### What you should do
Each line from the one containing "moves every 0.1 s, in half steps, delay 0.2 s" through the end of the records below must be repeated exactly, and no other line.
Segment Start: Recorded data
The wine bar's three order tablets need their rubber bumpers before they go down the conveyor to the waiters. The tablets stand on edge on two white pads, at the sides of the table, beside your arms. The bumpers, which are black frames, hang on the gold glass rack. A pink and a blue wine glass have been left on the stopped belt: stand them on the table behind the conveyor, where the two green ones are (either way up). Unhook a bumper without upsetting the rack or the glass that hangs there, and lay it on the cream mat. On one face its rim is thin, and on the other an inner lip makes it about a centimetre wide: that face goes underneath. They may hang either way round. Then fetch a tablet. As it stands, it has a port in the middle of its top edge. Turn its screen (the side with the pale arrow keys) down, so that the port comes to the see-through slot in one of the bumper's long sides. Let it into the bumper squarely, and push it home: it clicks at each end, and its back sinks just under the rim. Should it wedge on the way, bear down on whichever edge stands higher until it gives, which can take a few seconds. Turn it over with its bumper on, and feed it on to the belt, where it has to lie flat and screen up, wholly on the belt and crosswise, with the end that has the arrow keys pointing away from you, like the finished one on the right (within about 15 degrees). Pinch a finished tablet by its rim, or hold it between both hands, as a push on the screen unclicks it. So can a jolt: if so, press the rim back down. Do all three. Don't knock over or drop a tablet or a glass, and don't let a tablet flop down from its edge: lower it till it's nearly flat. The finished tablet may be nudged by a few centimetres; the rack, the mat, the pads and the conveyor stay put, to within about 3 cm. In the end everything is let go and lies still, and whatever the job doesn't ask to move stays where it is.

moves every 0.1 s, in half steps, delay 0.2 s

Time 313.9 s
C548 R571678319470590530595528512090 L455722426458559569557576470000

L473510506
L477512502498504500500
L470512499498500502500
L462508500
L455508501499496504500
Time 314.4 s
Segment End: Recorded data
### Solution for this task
moves every 0.1 s, in half steps, delay 0.2 s

Time 313.9 s
C548 R571678319470590530595528512090 L455722426458559569557576470000

L473510506
L477512502498504500500
L470512499498500502500
L462508500
L455508501499496504500
Time 314.4 s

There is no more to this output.